One of the standouts, Shawn Lee, provides an earnest take on Nick Drake’s “River Man,” set to an increasingly tense rhythm track of grumbling bass and a sampled orchestral hit. Like Drake, Lee doesn’t fly off the handle with vocal dynamics or showmanship; it’s the honest strain of his voice, a veritable plaintive wail of bedsitter soul, that grows on the listener and makes his case. Sharon Jones’ reworking of “This Land Is Your Land,” while not quite revolutionary, does in fact take Guthrie’s quaintly naive sing-a-long to new places with a hard stomping groove and a funereal brass section that offers a nod to “I Put A Spell On You.” The Rebirth’s pass at “Evil Vibrations” (samples of the original by The Mighty Ryeders figured prominently on “Saturday” from De La Soul’s De La Soul Is Dead) is pretty much on the money as mimicry, and may be significant in that DJ’s who couldn’t find the original now have a clean copy to sample.

Most of the other tracks on Rewind! 4 don’t move beyond novelty status. The White Stripes makes their own music ugly and clubfooted enough that perhaps the post-Jazzie B excursion of Willis’ “7 Nation Army” wasn’t necessary. Cuts like Platinum Pied Piper’s Roger-esque vocoder-only cover of Burt Bacharach’s “The Look Of Love” reek of loft studio hell, and on their own strength could likely prevent Apple from porting Garage Band to Windows, thus assuring that 98 percent of the home computer market might be prevented from easily making their own albums.

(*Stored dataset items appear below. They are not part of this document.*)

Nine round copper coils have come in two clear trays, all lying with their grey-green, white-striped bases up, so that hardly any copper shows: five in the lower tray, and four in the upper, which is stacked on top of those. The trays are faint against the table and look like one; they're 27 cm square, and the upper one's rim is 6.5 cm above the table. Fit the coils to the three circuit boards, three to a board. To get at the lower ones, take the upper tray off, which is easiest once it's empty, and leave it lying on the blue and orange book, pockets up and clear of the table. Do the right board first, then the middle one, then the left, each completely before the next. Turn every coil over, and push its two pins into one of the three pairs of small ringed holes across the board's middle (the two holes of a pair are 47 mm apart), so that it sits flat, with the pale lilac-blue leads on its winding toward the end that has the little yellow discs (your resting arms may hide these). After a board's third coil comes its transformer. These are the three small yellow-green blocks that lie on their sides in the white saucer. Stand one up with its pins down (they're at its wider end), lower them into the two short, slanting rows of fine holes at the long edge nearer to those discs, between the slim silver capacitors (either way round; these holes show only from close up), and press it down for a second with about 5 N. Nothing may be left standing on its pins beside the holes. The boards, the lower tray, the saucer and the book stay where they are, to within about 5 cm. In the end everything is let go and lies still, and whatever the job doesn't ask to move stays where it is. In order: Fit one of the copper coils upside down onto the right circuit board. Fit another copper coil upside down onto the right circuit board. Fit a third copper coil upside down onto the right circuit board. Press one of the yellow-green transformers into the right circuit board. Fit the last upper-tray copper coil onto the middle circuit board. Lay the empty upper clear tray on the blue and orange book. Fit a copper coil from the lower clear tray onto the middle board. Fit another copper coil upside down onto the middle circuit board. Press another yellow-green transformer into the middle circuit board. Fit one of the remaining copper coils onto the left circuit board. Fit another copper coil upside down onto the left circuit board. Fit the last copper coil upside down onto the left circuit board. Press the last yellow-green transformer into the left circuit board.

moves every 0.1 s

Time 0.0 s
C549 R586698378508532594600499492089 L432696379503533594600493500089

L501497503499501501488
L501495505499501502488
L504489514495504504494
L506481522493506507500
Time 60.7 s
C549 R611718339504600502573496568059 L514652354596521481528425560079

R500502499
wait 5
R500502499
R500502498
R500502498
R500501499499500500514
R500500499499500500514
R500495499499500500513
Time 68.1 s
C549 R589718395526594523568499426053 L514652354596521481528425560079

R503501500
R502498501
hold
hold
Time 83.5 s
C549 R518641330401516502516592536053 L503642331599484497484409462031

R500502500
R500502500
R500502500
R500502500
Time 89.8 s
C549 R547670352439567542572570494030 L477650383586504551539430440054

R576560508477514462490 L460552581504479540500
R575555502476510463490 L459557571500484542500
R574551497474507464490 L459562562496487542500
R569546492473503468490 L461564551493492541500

Regardless of the value or necessity of some of the recordings on Rewind! 4, listeners will be rewarded at the end of the last track when the purpose of this collection reveals itself: now that looped cassettes are no longer the preferred medium of retail “atmospheric” programming, CDs like this one are needed by establishments like Old Navy and The Limited to cover up the subliminal mind control of “don’t steal” and “lose 40 pounds.” Boosters will leave targeted swipes in the dressing room when they emerge to ask the cashier, “who is that singing ‘Word Up?’” and a lucky few can shake their asses while they get their parking validated.